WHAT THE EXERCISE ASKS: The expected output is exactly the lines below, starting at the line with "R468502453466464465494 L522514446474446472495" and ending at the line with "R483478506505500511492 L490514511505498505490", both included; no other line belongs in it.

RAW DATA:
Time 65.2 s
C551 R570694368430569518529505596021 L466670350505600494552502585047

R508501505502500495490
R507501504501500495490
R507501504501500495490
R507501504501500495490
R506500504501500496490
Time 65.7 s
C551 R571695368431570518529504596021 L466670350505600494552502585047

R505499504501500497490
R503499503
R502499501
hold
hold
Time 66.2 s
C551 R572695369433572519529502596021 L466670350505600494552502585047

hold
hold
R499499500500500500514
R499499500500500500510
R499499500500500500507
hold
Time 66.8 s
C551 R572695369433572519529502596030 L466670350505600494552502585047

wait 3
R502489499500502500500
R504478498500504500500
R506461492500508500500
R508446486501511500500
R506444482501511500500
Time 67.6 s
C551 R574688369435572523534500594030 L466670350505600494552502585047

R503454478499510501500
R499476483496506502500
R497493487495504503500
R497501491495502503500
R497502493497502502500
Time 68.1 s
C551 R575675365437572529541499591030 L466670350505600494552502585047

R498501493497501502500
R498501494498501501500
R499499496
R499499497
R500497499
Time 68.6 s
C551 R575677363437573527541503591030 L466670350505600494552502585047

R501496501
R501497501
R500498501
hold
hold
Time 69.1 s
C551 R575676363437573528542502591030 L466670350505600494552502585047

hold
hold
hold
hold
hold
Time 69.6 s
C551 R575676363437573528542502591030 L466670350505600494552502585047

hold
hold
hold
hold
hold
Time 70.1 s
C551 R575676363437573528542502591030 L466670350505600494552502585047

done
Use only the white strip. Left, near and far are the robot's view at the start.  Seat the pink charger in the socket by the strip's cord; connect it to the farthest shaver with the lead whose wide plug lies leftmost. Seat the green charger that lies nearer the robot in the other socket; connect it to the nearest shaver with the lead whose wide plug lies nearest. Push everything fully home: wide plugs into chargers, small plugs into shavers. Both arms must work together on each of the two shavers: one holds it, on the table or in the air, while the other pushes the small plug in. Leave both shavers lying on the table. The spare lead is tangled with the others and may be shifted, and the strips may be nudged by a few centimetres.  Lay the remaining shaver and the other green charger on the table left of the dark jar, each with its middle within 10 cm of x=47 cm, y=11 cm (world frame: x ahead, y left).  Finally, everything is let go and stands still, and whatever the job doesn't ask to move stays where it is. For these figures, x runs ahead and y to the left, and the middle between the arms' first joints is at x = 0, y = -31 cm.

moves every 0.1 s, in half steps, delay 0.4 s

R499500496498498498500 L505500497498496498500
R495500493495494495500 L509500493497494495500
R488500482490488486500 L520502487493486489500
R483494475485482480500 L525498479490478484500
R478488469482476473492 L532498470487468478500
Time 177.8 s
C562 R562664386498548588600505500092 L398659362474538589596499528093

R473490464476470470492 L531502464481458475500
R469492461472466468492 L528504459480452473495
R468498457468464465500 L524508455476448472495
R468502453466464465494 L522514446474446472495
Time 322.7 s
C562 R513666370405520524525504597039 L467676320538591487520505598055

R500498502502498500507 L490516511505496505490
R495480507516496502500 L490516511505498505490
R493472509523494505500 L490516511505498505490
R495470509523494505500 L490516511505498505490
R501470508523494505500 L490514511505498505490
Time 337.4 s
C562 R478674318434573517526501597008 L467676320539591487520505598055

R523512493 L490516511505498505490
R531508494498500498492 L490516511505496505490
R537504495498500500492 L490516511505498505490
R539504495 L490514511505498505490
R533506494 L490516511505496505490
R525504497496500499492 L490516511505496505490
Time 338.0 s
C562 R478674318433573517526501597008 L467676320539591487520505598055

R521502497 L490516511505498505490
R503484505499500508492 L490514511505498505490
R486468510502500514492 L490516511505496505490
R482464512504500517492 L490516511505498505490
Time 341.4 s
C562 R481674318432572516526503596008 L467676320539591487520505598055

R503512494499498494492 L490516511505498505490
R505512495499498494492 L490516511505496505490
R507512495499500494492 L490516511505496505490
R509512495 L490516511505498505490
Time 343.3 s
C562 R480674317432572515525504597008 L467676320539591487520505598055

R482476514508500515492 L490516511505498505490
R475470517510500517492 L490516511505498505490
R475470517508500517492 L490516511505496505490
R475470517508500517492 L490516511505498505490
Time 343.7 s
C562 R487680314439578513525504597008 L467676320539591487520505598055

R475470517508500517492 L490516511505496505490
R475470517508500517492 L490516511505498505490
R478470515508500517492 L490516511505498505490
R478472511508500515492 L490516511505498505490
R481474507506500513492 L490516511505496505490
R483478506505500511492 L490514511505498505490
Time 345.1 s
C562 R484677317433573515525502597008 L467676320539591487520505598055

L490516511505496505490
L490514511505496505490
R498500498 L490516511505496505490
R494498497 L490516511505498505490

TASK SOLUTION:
R468502453466464465494 L522514446474446472495
Time 322.7 s
C562 R513666370405520524525504597039 L467676320538591487520505598055

R500498502502498500507 L490516511505496505490
R495480507516496502500 L490516511505498505490
R493472509523494505500 L490516511505498505490
R495470509523494505500 L490516511505498505490
R501470508523494505500 L490514511505498505490
Time 337.4 s
C562 R478674318434573517526501597008 L467676320539591487520505598055

R523512493 L490516511505498505490
R531508494498500498492 L490516511505496505490
R537504495498500500492 L490516511505498505490
R539504495 L490514511505498505490
R533506494 L490516511505496505490
R525504497496500499492 L490516511505496505490
Time 338.0 s
C562 R478674318433573517526501597008 L467676320539591487520505598055

R521502497 L490516511505498505490
R503484505499500508492 L490514511505498505490
R486468510502500514492 L490516511505496505490
R482464512504500517492 L490516511505498505490
Time 341.4 s
C562 R481674318432572516526503596008 L467676320539591487520505598055

R503512494499498494492 L490516511505498505490
R505512495499498494492 L490516511505496505490
R507512495499500494492 L490516511505496505490
R509512495 L490516511505498505490
Time 343.3 s
C562 R480674317432572515525504597008 L467676320539591487520505598055

R482476514508500515492 L490516511505498505490
R475470517510500517492 L490516511505498505490
R475470517508500517492 L490516511505496505490
R475470517508500517492 L490516511505498505490
Time 343.7 s
C562 R487680314439578513525504597008 L467676320539591487520505598055

R475470517508500517492 L490516511505496505490
R475470517508500517492 L490516511505498505490
R478470515508500517492 L490516511505498505490
R478472511508500515492 L490516511505498505490
R481474507506500513492 L490516511505496505490
R483478506505500511492 L490514511505498505490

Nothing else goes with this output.